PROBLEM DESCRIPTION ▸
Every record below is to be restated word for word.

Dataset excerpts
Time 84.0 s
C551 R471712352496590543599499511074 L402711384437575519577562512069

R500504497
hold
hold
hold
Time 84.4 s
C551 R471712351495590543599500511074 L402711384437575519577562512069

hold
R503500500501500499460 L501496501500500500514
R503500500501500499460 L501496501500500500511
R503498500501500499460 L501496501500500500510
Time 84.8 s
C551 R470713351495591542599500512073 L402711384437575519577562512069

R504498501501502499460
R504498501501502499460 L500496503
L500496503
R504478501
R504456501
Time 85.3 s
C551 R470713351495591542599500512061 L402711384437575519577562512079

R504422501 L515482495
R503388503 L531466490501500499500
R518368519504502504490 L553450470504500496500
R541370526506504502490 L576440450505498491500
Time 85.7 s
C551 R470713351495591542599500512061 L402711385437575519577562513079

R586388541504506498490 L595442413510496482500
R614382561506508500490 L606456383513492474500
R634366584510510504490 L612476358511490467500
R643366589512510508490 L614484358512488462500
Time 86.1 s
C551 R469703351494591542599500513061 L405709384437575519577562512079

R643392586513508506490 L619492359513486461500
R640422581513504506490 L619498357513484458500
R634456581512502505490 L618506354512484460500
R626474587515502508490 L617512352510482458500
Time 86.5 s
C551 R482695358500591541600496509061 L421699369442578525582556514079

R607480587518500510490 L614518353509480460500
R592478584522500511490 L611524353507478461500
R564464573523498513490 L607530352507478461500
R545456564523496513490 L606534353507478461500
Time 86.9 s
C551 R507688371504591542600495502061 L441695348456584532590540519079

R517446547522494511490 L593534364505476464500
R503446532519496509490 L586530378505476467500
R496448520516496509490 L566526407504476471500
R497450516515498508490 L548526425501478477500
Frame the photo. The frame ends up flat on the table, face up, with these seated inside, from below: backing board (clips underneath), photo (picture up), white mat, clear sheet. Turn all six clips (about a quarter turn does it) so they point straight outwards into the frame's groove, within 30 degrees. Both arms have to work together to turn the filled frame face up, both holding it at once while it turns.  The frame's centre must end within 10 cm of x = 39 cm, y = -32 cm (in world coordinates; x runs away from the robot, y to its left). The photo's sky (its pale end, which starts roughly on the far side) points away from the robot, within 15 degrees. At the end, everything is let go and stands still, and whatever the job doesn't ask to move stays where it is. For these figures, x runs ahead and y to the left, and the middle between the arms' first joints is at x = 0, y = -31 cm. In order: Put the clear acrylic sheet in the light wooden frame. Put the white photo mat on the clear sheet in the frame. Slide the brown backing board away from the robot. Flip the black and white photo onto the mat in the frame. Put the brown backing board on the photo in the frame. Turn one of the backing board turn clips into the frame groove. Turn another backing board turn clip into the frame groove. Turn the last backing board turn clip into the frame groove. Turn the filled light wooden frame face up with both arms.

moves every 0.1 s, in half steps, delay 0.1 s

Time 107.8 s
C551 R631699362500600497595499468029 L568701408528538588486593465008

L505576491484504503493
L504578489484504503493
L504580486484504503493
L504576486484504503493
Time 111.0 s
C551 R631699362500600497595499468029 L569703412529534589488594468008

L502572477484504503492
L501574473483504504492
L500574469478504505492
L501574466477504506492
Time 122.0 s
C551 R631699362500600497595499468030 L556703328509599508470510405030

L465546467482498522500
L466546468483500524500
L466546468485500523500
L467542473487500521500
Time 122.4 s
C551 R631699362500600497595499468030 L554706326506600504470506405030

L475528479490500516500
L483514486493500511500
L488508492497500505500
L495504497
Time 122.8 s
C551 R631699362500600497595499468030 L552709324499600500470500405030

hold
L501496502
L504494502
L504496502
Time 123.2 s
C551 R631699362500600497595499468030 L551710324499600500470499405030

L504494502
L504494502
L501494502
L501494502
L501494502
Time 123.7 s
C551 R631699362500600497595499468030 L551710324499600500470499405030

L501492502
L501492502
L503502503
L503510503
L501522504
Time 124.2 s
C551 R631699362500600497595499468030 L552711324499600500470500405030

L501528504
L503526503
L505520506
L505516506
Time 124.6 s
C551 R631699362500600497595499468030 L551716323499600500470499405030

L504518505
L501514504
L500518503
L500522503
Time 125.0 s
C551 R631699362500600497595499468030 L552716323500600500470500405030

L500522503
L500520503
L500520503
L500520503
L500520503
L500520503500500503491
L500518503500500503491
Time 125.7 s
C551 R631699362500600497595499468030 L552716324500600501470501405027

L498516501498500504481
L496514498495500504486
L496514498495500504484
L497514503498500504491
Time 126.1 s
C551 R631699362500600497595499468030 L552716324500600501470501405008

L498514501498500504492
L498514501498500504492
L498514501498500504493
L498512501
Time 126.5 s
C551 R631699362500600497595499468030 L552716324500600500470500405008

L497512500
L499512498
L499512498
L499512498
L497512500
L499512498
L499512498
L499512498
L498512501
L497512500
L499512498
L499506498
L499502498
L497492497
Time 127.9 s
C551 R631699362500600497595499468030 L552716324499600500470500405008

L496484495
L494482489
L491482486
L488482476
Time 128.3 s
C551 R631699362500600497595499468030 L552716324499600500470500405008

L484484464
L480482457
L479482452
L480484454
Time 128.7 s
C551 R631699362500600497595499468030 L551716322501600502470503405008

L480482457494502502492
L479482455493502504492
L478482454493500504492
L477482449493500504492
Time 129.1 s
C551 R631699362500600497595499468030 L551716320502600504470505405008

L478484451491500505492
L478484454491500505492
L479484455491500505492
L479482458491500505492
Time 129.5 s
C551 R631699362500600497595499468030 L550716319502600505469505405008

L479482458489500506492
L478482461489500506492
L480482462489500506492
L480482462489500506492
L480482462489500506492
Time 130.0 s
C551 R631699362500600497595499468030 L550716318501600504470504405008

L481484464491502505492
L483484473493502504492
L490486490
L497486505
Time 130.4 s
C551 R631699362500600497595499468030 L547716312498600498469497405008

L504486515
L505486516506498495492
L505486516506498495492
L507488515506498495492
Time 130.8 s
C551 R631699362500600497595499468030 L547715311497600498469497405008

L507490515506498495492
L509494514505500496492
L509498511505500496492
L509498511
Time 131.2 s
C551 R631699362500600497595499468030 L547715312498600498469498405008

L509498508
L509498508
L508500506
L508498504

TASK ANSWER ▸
Time 84.0 s
C551 R471712352496590543599499511074 L402711384437575519577562512069

R500504497
hold
hold
hold
Time 84.4 s
C551 R471712351495590543599500511074 L402711384437575519577562512069

hold
R503500500501500499460 L501496501500500500514
R503500500501500499460 L501496501500500500511
R503498500501500499460 L501496501500500500510
Time 84.8 s
C551 R470713351495591542599500512073 L402711384437575519577562512069

R504498501501502499460
R504498501501502499460 L500496503
L500496503
R504478501
R504456501
Time 85.3 s
C551 R470713351495591542599500512061 L402711384437575519577562512079

R504422501 L515482495
R503388503 L531466490501500499500
R518368519504502504490 L553450470504500496500
R541370526506504502490 L576440450505498491500
Time 85.7 s
C551 R470713351495591542599500512061 L402711385437575519577562513079

R586388541504506498490 L595442413510496482500
R614382561506508500490 L606456383513492474500
R634366584510510504490 L612476358511490467500
R643366589512510508490 L614484358512488462500
Time 86.1 s
C551 R469703351494591542599500513061 L405709384437575519577562512079

R643392586513508506490 L619492359513486461500
R640422581513504506490 L619498357513484458500
R634456581512502505490 L618506354512484460500
R626474587515502508490 L617512352510482458500
Time 86.5 s
C551 R482695358500591541600496509061 L421699369442578525582556514079

R607480587518500510490 L614518353509480460500
R592478584522500511490 L611524353507478461500
R564464573523498513490 L607530352507478461500
R545456564523496513490 L606534353507478461500
Time 86.9 s
C551 R507688371504591542600495502061 L441695348456584532590540519079

R517446547522494511490 L593534364505476464500
R503446532519496509490 L586530378505476467500
R496448520516496509490 L566526407504476471500
R497450516515498508490 L548526425501478477500
Frame the photo. The frame ends up flat on the table, face up, with these seated inside, from below: backing board (clips underneath), photo (picture up), white mat, clear sheet. Turn all six clips (about a quarter turn does it) so they point straight outwards into the frame's groove, within 30 degrees. Both arms have to work together to turn the filled frame face up, both holding it at once while it turns.  The frame's centre must end within 10 cm of x = 39 cm, y = -32 cm (in world coordinates; x runs away from the robot, y to its left). The photo's sky (its pale end, which starts roughly on the far side) points away from the robot, within 15 degrees. At the end, everything is let go and stands still, and whatever the job doesn't ask to move stays where it is. For these figures, x runs ahead and y to the left, and the middle between the arms' first joints is at x = 0, y = -31 cm. In order: Put the clear acrylic sheet in the light wooden frame. Put the white photo mat on the clear sheet in the frame. Slide the brown backing board away from the robot. Flip the black and white photo onto the mat in the frame. Put the brown backing board on the photo in the frame. Turn one of the backing board turn clips into the frame groove. Turn another backing board turn clip into the frame groove. Turn the last backing board turn clip into the frame groove. Turn the filled light wooden frame face up with both arms.

moves every 0.1 s, in half steps, delay 0.1 s

Time 107.8 s
C551 R631699362500600497595499468029 L568701408528538588486593465008

L505576491484504503493
L504578489484504503493
L504580486484504503493
L504576486484504503493
Time 111.0 s
C551 R631699362500600497595499468029 L569703412529534589488594468008

L502572477484504503492
L501574473483504504492
L500574469478504505492
L501574466477504506492
Time 122.0 s
C551 R631699362500600497595499468030 L556703328509599508470510405030

L465546467482498522500
L466546468483500524500
L466546468485500523500
L467542473487500521500
Time 122.4 s
C551 R631699362500600497595499468030 L554706326506600504470506405030

L475528479490500516500
L483514486493500511500
L488508492497500505500
L495504497
Time 122.8 s
C551 R631699362500600497595499468030 L552709324499600500470500405030

hold
L501496502
L504494502
L504496502
Time 123.2 s
C551 R631699362500600497595499468030 L551710324499600500470499405030

L504494502
L504494502
L501494502
L501494502
L501494502
Time 123.7 s
C551 R631699362500600497595499468030 L551710324499600500470499405030

L501492502
L501492502
L503502503
L503510503
L501522504
Time 124.2 s
C551 R631699362500600497595499468030 L552711324499600500470500405030

L501528504
L503526503
L505520506
L505516506
Time 124.6 s
C551 R631699362500600497595499468030 L551716323499600500470499405030

L504518505
L501514504
L500518503
L500522503
Time 125.0 s
C551 R631699362500600497595499468030 L552716323500600500470500405030

L500522503
L500520503
L500520503
L500520503
L500520503
L500520503500500503491
L500518503500500503491
Time 125.7 s
C551 R631699362500600497595499468030 L552716324500600501470501405027

L498516501498500504481
L496514498495500504486
L496514498495500504484
L497514503498500504491
Time 126.1 s
C551 R631699362500600497595499468030 L552716324500600501470501405008

L498514501498500504492
L498514501498500504492
L498514501498500504493
L498512501
Time 126.5 s
C551 R631699362500600497595499468030 L552716324500600500470500405008

L497512500
L499512498
L499512498
L499512498
L497512500
L499512498
L499512498
L499512498
L498512501
L497512500
L499512498
L499506498
L499502498
L497492497
Time 127.9 s
C551 R631699362500600497595499468030 L552716324499600500470500405008

L496484495
L494482489
L491482486
L488482476
Time 128.3 s
C551 R631699362500600497595499468030 L552716324499600500470500405008

L484484464
L480482457
L479482452
L480484454
Time 128.7 s
C551 R631699362500600497595499468030 L551716322501600502470503405008

L480482457494502502492
L479482455493502504492
L478482454493500504492
L477482449493500504492
Time 129.1 s
C551 R631699362500600497595499468030 L551716320502600504470505405008

L478484451491500505492
L478484454491500505492
L479484455491500505492
L479482458491500505492
Time 129.5 s
C551 R631699362500600497595499468030 L550716319502600505469505405008

L479482458489500506492
L478482461489500506492
L480482462489500506492
L480482462489500506492
L480482462489500506492
Time 130.0 s
C551 R631699362500600497595499468030 L550716318501600504470504405008

L481484464491502505492
L483484473493502504492
L490486490
L497486505
Time 130.4 s
C551 R631699362500600497595499468030 L547716312498600498469497405008

L504486515
L505486516506498495492
L505486516506498495492
L507488515506498495492
Time 130.8 s
C551 R631699362500600497595499468030 L547715311497600498469497405008

L507490515506498495492
L509494514505500496492
L509498511505500496492
L509498511
Time 131.2 s
C551 R631699362500600497595499468030 L547715312498600498469498405008

L509498508
L509498508
L508500506
L508498504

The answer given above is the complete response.